A tool like BigQuery cannot be used the same way for these types of workloads and the tool itself has a few mechanisms to allow for the best performance/cost rate for each scenario.
On our architecture view we have mainly two logical blocks that are:
- On-demand capacity - understand "general usage". Good for transformations and non-frequent and/or very well modelled/aggregated datasets. Also good for new projects under development that don't involve a huge amount of data. Cost here (BigQuery) is on-demand, either per data scanned or per slots used (BigQuery Editions).
- Provisioned capacity - cost/capacity - not necessarily BigQuery - is provisioned and stable regardless of the amount of queries executed. Not charged by byes scanned per query or per slots used, but for provisioned compute, for example: 1) BigQuery BI Engine, 2) Clickhouse Cloud.
Having this separation helps us provision and debounce costs for highly demanding jobs that demand the most out of BigQuery's on-demand costs.
Going beyond that however makes us have to look deeper into the best practices for the on-demand capacity.
#
On demand capacity
Some of the greatest cost drivers in any datawarehouse in any company are:
- Bad data modeling - can be seen by too complex data on reports
- Bad storage optimization - on BigQuery this is usually:
- too many data files on external tables
- full data scans on flat files, coming from unstructured data being processed (no data types, nested values, de-serialization) during query time.

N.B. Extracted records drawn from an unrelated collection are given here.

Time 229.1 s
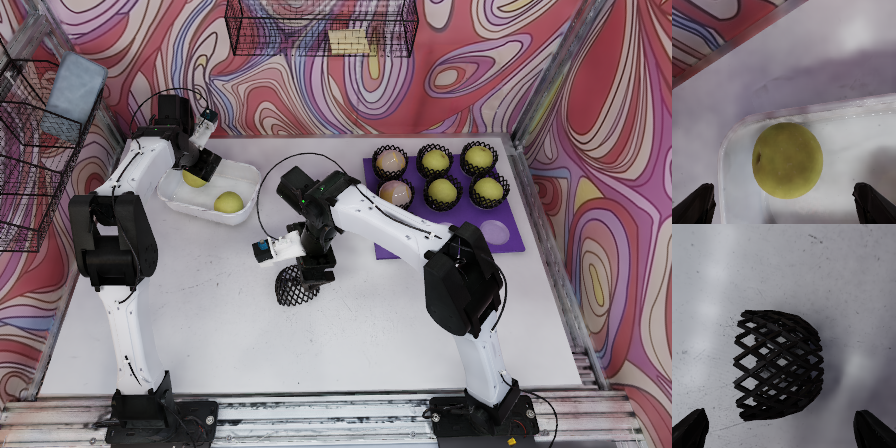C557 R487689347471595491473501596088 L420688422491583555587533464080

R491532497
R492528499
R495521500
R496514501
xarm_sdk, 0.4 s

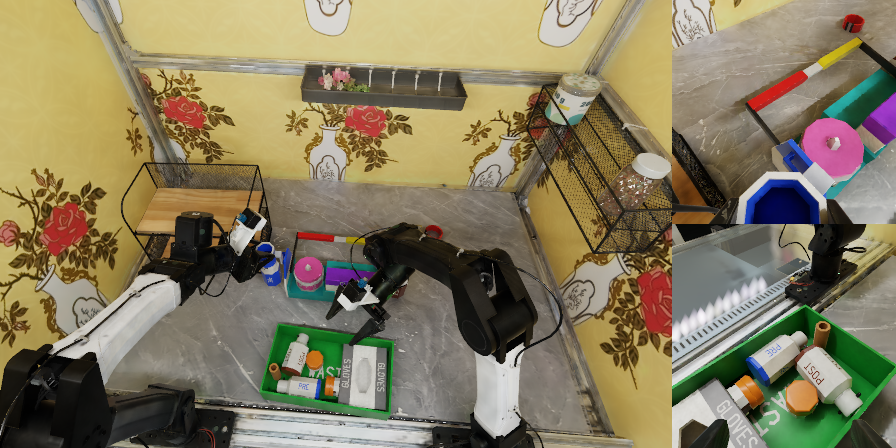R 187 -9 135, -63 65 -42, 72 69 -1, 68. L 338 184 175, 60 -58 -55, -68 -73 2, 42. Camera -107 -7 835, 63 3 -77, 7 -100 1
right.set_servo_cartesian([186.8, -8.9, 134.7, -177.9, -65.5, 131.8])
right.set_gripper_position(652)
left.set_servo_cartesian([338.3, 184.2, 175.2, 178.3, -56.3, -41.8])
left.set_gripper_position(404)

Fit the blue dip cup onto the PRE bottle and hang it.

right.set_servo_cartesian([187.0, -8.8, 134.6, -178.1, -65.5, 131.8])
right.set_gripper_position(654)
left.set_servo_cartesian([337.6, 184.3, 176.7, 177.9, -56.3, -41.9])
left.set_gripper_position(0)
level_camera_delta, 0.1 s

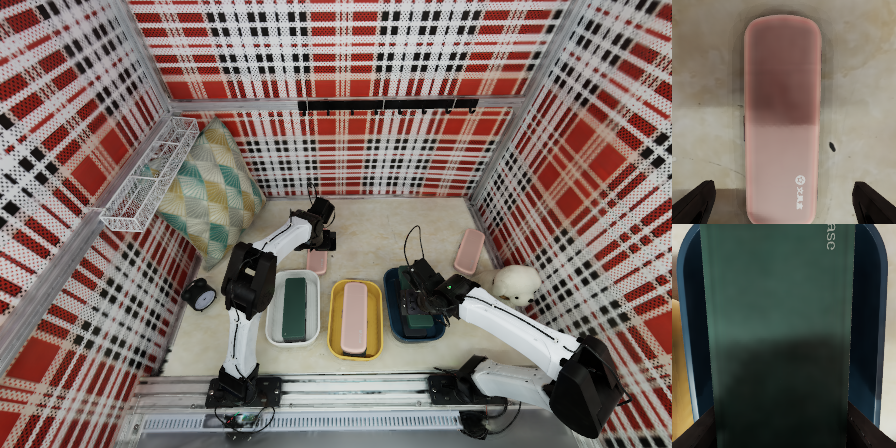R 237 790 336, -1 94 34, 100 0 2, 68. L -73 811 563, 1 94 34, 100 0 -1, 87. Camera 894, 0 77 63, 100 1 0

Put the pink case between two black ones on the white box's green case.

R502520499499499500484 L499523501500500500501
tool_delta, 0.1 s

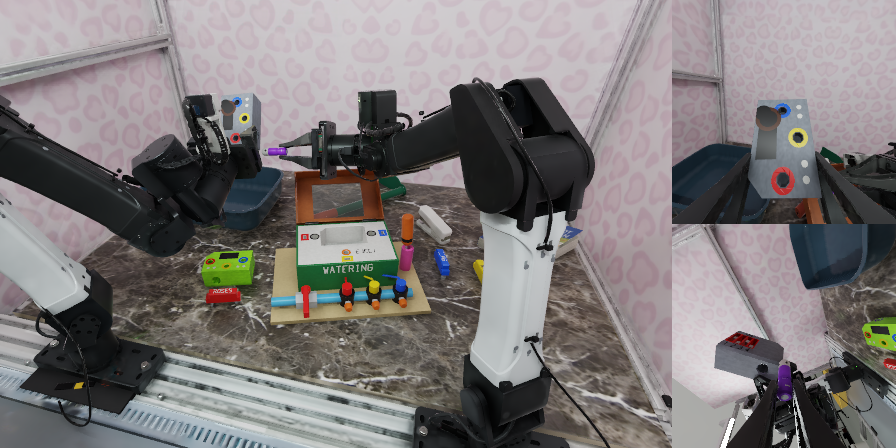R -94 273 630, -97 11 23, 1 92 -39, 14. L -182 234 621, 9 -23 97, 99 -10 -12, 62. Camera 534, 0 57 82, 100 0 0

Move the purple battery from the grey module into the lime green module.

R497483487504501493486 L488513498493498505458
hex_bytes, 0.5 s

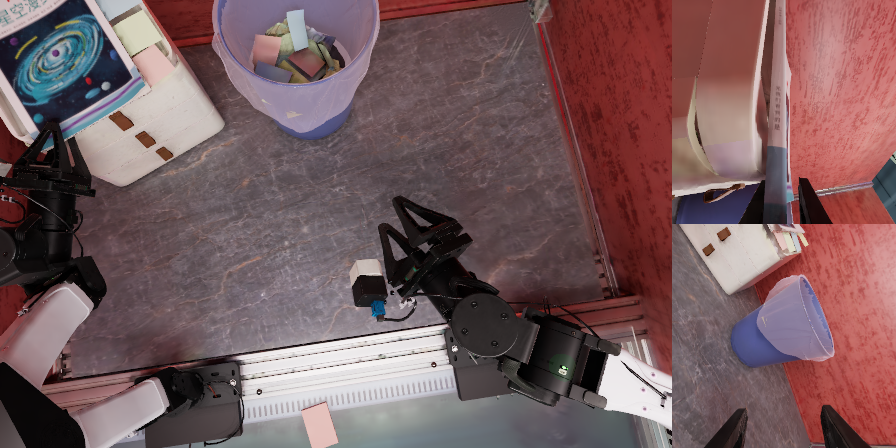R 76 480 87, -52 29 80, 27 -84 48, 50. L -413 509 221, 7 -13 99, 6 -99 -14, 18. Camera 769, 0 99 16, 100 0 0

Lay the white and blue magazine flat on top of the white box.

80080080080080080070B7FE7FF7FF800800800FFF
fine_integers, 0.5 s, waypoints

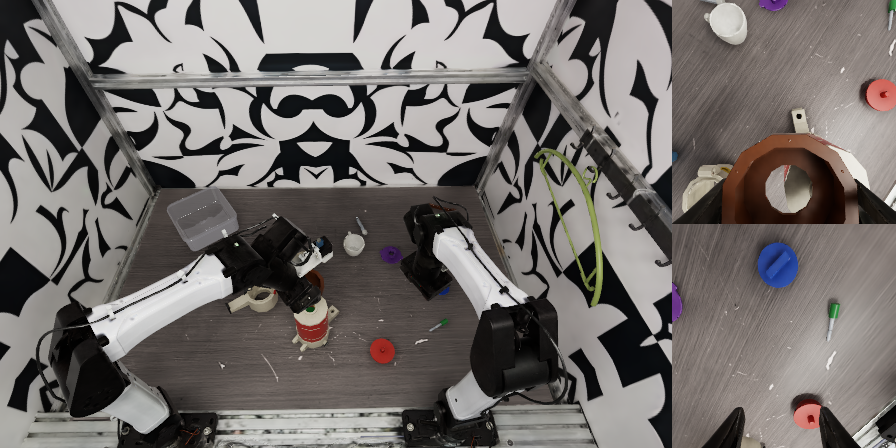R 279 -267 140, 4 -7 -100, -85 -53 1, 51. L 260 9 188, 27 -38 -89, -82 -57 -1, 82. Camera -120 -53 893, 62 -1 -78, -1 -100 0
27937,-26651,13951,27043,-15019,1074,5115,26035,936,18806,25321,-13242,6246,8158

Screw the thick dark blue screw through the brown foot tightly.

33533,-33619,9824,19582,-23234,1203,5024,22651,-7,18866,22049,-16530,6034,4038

- Not leveraging deisgn patterns for partitioning or clustering.
For tables used in reporting, clustering and partitioning provide cost-saving superpowers and can dramatically reduce costs with minimal effort, just by understanding query patterns.
Furthermore, the transition towards a sustainable usage should include the motivation towards best dimensional modeling practices. Namely:
- Tackle a few first projects into the best data model
- Document good practices and make them actionable and accessible
- Incrementally bring datamarts into this new model
- Reward good examples and demotivate bad examples.
Recommendation:
- Keep BiqQuery
- Create costs and good practices reporting
- Make them appear on data catalog/governance tool
- Associate with a person by system design, not by individual initiative - e.g.: Checking FPD data on data catalog, I can see lineage and a link to reports for that table.
- Calculate baseline and adopt BigQuery Editions for reporting workloads
- Create onboarding blueprints associated with agentic recommendations for users.
- Incrementally bring datamarts to better modelling and add aggregations
- Hunt for complex queries on reports/dashboards
#
Governance recommendations
- Split data into domains using projects, datasets, and schemas to enable:
- Granular access policies separation between departments and people
- Least-privilege access at dataset/table level
- Cost attribution by project, team, and dashboard
- Consider BigQuery Data Sharing (formerly Analytics Hub) to formalize cross-team data distribution
- Enforce individual user identities for all queries (no shared service accounts) to enable audit trails - whenever possible by consuming apps.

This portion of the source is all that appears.